Another example which outlines attitudes from the time is this booklet, copyrighted by the Vacuum Oil Company Proprietary Limited of Melbourne in 1932. Entitled 'Lets Drive Better than Men', this booklet, whilst being positive in tone about the ability of women to drive, does illustrate that not long before the booklet was published many people must have been uncomfortable with the idea of women driving cars. ‘Miss Arnold’ as the author calls herself, claims that the modern 1930s woman should no longer be terrified of cars, as the ‘coy little lady of 1904 has blossomed into the independent and capable girl of 1932’. There is also some advice in this booklet about how to ‘win smiles from traffic policemen’. Another interesting aspect of this record is the artwork. It is an outstanding example of 1930s design, in colour and complete with some excellent illustrations. These could be compared with copyright application 2195, by Simpson and Williams of Christchurch in 1927. This book, entitled ‘The Dominion of New Zealand’ is a beautiful, bright example of printing. It was created by the printers Simpson and Williams for the Department of Tourist and Health Resorts to depict ‘The Empire’s Most Fertile and Beautiful Country’.

Another interesting literary contribution is cookbooks. A favourite is a winemaking booklet copyrighted by John Henry Wacker of Taihape in 1934 which includes such gems as parsnip, beetroot, banana and tomato wine. All can be made at home. The recipe for tomato wine sounds particularly unpalatable.

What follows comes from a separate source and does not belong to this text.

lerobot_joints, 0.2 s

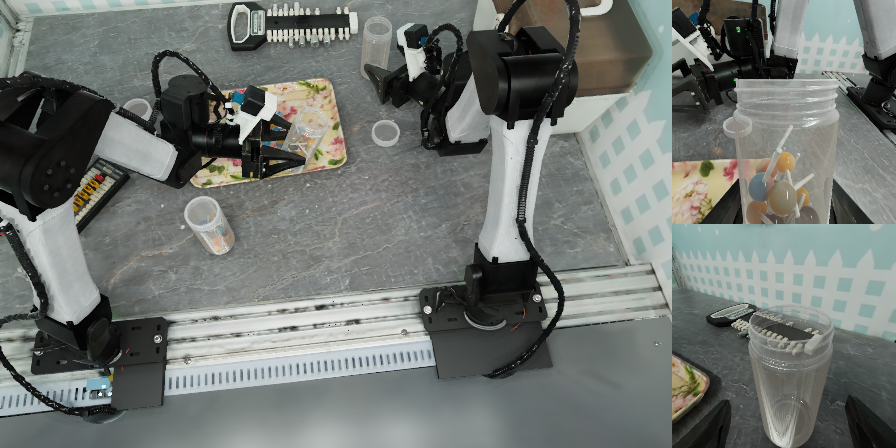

Jane Beaton of Mosgiel also copyrighted a couple of cookbooks in the 1920s. 'The Universal Cookery Book' was clearly meant to contain recipes using the ingredients which could be found in New Zealand kitchens at the time, and it does show how creative cooks were with what they had.

By today’s standards, many people would probably say that some of these recipes are just awful, but that would be to forget that during that time New Zealand had just come out of a world war, and one couldn’t just pop to the supermarket whenever they wished to include something in their dinner. Cooks were much more creative than they are now.

Many photographs were also copyrighted, this is the second known photograph of ‘Old Biddy’ (aka Bridget Goodwin), the well-known West Coast gold digger of more than 30 years. Taken by James Ring Studios, it was registered for copyright in 1893. Only one photograph of ‘Old Biddy’ Bridget Goodwin was widely known until we found this during our listing project. It adds to the historical record of Bridget and has already been used by a West Coast distillery which makes ‘Old Biddy’ gin.

Another photograph of note is ‘Landing troops at Gaba Tepe, Gallipoli (ANZAC Cove) 25 April 1915’ by Albert S. J. Walsh of Petone. This photograph was taken on the ground at ANZAC cove and shows the confusion in the quantity of soldiers and boats on the shore.

Another format that was commonly copyrighted was advertisements. These ranged across many products and show design and social trends of the time of creation. Like the new fad for diamonds in the 1954 Clements and Holmes catalogue.

This one is titled ‘Map of a womans heart’ for ‘Woman’s Heart Tobacco’ copyrighted by E. P. Beadles of Wellington in 1890. It is a striking example of not only what we no longer advertise, but also of how we don’t advertise these days.

As you can see, listing the copyright applications provided a few surprises and many laughs for the Research Services team. We are proud that these records will finally become more accessible to a wider audience and we hope that they continue to provide researchers with a rich source of information - whatever they happen to be looking for.